There are benefits to each approach, but for simplicity we will use the latter approach.

So, given that, we are now ready to insert our PAM module into the PAM configuration. We have determined that we only care about it's "authentication" interface, and only for SSH. How we insert this depends on your PAM configuration, but on Linux it's typically done by editing "/etc/pam.d/sshd". For our module we will insert above all the other "auth" modules, so something like (only the top-line is added, the second line is an example of what might already exist):

auth       requisite         pam_ignore.so
auth       include           system-auth

There are some important details about PAM at this point:

PAM directives are followed in-order
There is the concept of a "result" of a PAM module (Success, Failure, Ignore, Error)
The "action" (requisite, required, sufficient, etc) indicates what exactly is done with the result

A very important note here about the "action" we used above, "requisite", it means that if our PAM module returns in failure the failure is immediately returned to the application to return to the user. We do this because we don't want something like "pam_tally" counting this as an authentication attempt and failure. If success is returned, it could be considered successful authentication if nothing else in the "PAM stack" returns any failures. We don't want to do that since we don't actually check anyone's authentication token (password) so we will only ever return PAM_IGNORE or PAM_AUTH_ERR.

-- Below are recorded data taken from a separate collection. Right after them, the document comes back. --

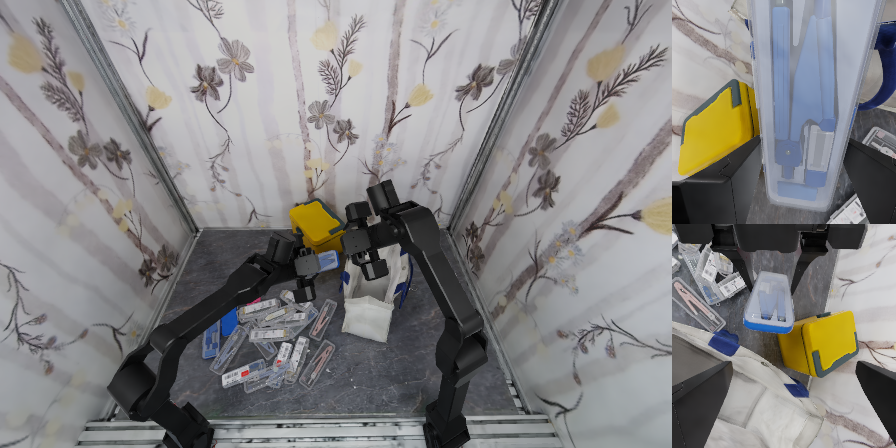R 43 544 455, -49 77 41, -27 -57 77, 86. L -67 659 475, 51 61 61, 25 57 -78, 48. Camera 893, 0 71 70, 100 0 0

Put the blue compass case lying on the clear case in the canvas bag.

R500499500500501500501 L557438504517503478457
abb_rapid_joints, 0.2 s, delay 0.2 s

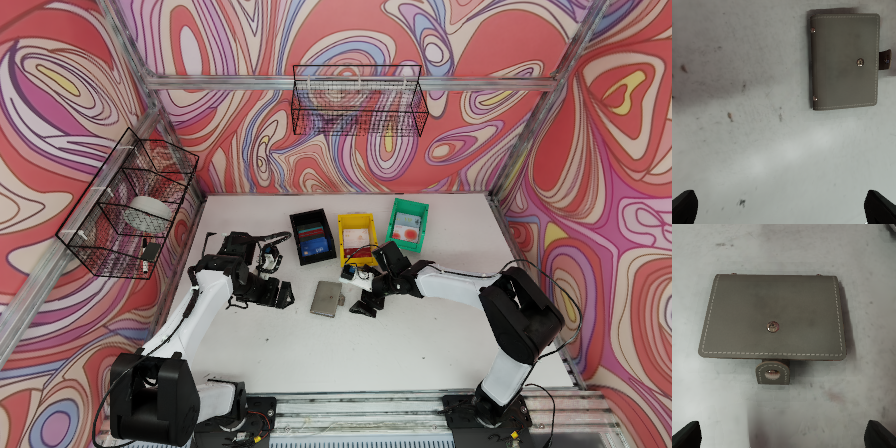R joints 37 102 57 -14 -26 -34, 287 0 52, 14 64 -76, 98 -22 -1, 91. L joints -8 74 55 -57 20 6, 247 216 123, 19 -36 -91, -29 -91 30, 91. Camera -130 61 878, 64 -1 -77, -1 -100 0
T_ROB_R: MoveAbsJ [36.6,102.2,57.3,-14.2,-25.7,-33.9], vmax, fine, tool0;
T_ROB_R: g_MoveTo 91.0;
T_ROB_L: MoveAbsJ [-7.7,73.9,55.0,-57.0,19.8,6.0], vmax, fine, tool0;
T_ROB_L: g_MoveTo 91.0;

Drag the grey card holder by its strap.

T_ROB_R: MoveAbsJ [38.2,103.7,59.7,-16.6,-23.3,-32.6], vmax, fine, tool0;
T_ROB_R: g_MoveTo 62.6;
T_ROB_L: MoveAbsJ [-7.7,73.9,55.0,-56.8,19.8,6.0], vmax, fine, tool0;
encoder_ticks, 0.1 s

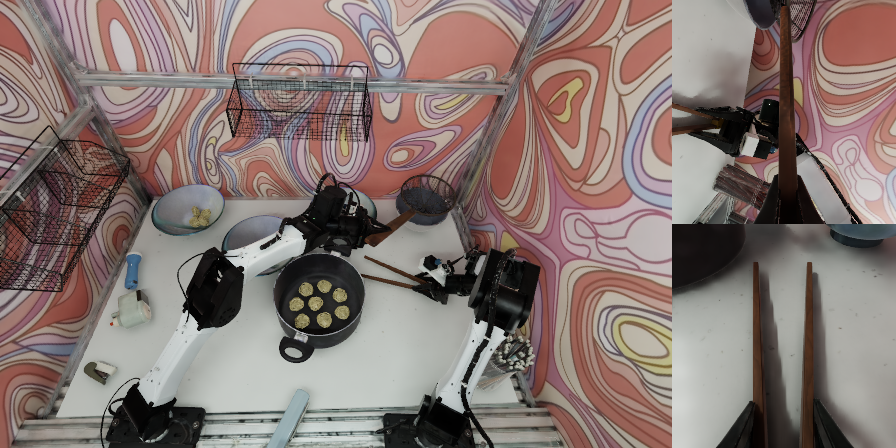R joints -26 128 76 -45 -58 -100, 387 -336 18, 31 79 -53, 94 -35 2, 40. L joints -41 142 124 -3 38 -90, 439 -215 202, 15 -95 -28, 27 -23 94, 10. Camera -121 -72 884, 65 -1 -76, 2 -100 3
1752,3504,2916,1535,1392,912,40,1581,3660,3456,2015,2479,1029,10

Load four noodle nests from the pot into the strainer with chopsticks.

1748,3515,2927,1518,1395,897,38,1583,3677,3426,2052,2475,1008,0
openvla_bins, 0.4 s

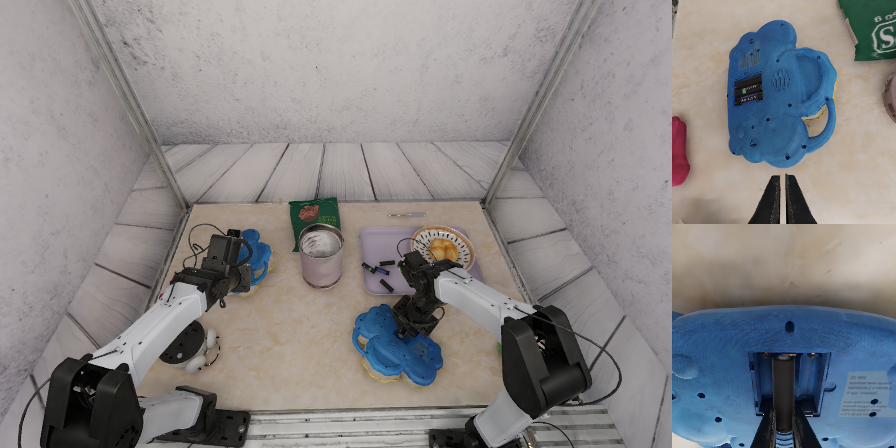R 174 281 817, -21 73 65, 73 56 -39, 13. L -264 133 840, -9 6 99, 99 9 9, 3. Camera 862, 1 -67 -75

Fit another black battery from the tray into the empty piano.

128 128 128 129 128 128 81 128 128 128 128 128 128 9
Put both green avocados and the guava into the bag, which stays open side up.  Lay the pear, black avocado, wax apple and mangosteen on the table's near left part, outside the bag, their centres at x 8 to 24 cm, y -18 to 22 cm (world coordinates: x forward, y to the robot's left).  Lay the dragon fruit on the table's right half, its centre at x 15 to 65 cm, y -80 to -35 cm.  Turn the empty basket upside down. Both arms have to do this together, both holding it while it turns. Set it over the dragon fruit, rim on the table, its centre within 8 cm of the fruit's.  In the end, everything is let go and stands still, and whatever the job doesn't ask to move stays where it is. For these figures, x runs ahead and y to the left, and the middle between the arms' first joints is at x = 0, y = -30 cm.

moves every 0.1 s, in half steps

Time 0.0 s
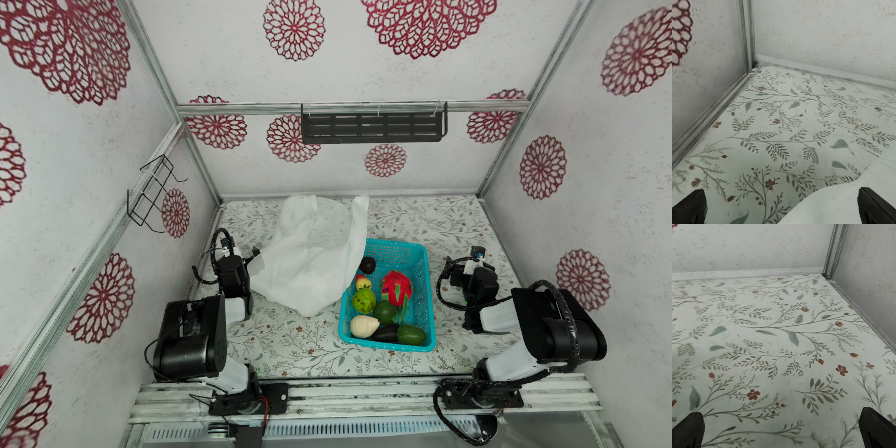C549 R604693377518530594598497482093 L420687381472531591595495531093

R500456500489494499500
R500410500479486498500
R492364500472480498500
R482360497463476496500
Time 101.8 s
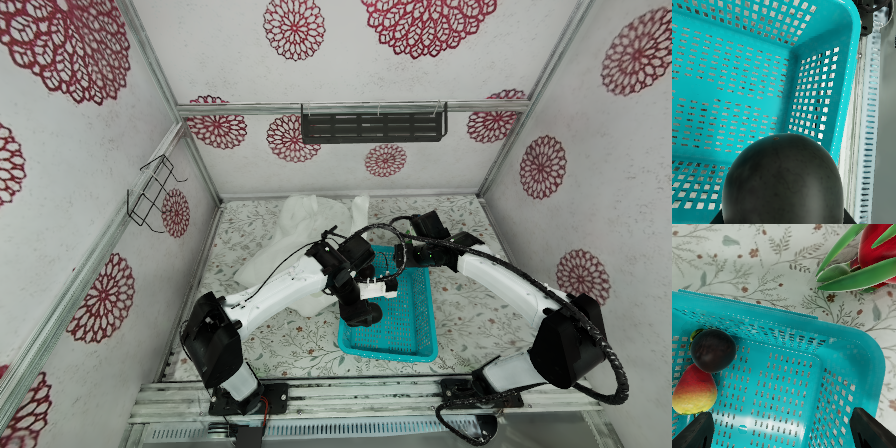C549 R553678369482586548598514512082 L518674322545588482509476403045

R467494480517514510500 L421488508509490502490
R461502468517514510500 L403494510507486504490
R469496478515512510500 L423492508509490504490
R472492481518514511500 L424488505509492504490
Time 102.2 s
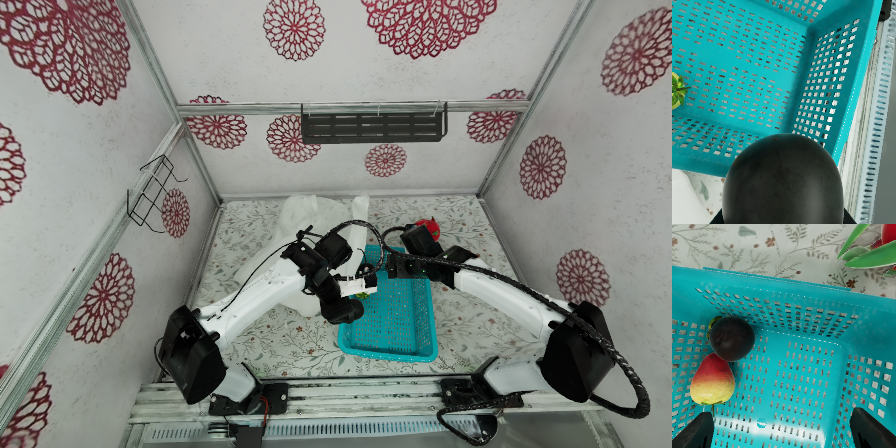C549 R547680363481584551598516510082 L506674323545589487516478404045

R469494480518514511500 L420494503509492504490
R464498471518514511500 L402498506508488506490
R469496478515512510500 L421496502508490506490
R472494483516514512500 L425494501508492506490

Alright, so now we have our PAM module in place and being used. We should ensure that we can still login to our test system at this point. We should do this with a new connection and leave our existing root session alone in case we need to undo the changes.

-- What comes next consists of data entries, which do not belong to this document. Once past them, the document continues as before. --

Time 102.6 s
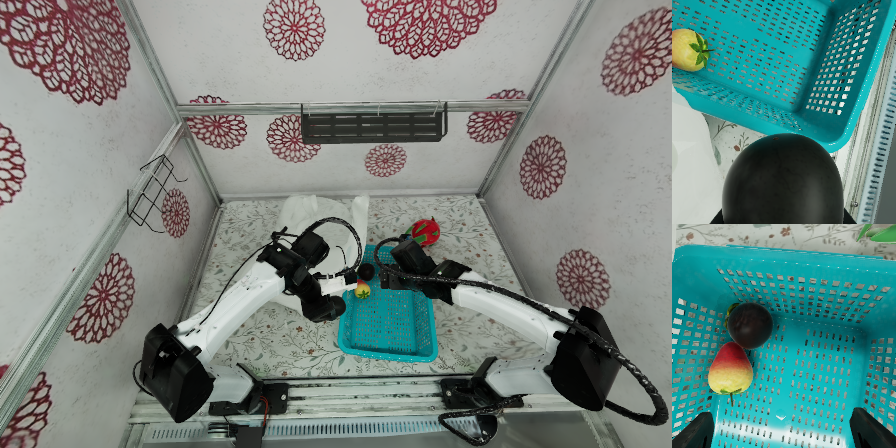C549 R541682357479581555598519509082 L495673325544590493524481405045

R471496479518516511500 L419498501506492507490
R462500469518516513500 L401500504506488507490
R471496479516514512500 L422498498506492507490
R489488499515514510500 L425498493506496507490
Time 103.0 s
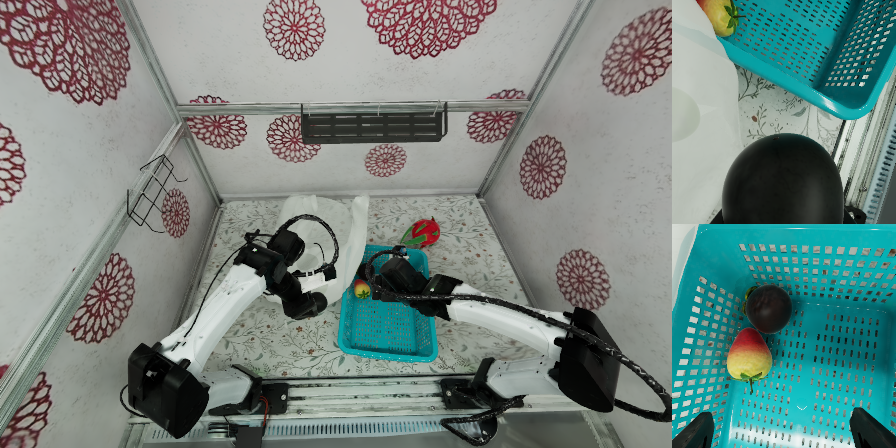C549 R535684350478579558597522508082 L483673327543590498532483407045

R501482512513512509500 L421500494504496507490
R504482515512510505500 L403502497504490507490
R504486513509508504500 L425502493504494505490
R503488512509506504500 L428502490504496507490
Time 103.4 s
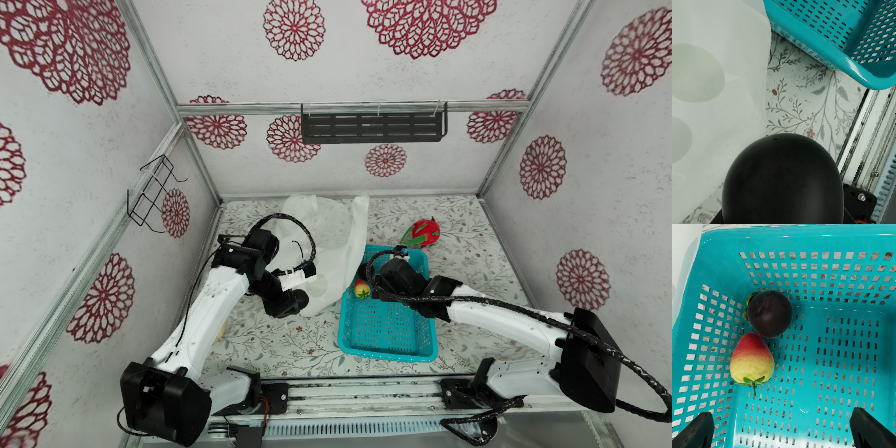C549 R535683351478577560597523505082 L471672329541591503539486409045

After we have verified that our PAM module is operable and we can still authenticate to the system we can move on to making our PAM module actually do something. Finally.

Since we are only providing an "authentication" interface we will only be modifying the pam_sm_authenticate function and I will not repeat the other functions or the C headers we included. However, your source code should be the aggregate of this modification and the original above.

The first thing we want our authentication system to do is identify the user that is attempting to authenticate. Conveniently PAM provides us with a function that does just that -- pam_get_user(). Since we will be linked with PAM at run-time by any application that uses us we do not need to indicate at compile-time that we depend on it.

pam_get_user() takes three (3) arguments:

The PAM handle (pamh);
A place to store the username (user); and
An optional prompt, if the username already has not been collected (prompt)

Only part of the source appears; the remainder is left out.